0.2146863657643902 " Cloud"
0.138611935699938 " C"
0.12232460391645038 "\n"
0.032923220503856244 " Wall"
0.025640629909635775 " A"
0.021256828803575347 " D"
0.016554834917839274 " The"
0.006901081919294773 " a"
0.0064829665025314025 " ("
If we only consider the acceptable answers, this gives after rescaling:
62.73% " B"
27.84% " C"
05.15% " A"
04.26% " D"
The confidence is much higher when using the instruction following variant.
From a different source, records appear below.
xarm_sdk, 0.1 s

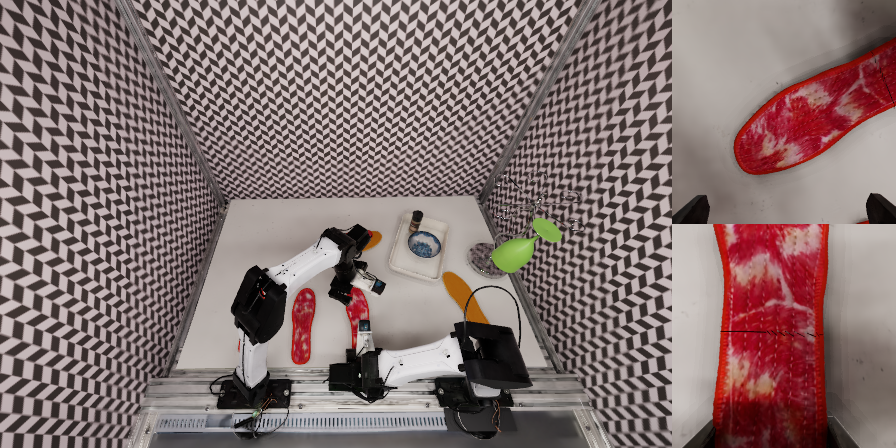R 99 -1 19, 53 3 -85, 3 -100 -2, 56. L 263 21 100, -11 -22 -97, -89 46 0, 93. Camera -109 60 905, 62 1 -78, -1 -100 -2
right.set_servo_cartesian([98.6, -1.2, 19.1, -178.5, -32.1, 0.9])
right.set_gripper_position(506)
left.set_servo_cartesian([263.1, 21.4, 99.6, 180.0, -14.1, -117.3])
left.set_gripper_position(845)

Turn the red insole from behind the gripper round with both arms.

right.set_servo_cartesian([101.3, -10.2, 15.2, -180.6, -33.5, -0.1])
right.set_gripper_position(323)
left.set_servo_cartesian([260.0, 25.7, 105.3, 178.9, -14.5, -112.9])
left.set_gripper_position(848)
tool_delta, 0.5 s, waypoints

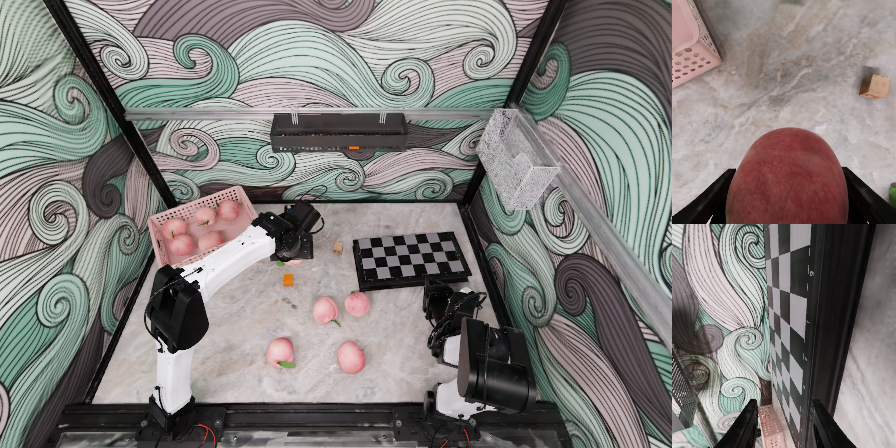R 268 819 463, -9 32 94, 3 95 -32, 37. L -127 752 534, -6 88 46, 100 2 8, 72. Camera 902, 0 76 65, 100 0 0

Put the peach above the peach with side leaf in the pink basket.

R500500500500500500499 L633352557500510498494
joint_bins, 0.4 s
Using an instruction following model
For chat completion, we can serve an instruction-following model instead:
podman run --rm --shm-size=4g -p 8000:8000 \
-v ~/.cache/huggingface:/root/.cache/huggingface \
-e HF_TOKEN \
localhost/vllm-cpu \
--model=mistralai/Mistral-7B-Instruct-v0.3 --dtype=bfloat16
We can now use the Chat completion API:
curl http://127.0.0.1:8000/v1/chat/completions -XPOST -H"Content-Type: application/json" -d '{
"messages":[
{"role":"system","content":"You are a helpful assistant"},
{"role":"user","content":"What is the color of the sky?"}
]
}' | jq -r .choices[0].message.content
The color of the sky can vary depending on the time of day, weather, and location, but under a clear blue sky, it typically appears blue due to a process called Rayleigh scattering. During sunrise and sunset, the sky may take on shades of red, pink, and orange. At night, the sky is generally a dark expanse of black, dotted with stars.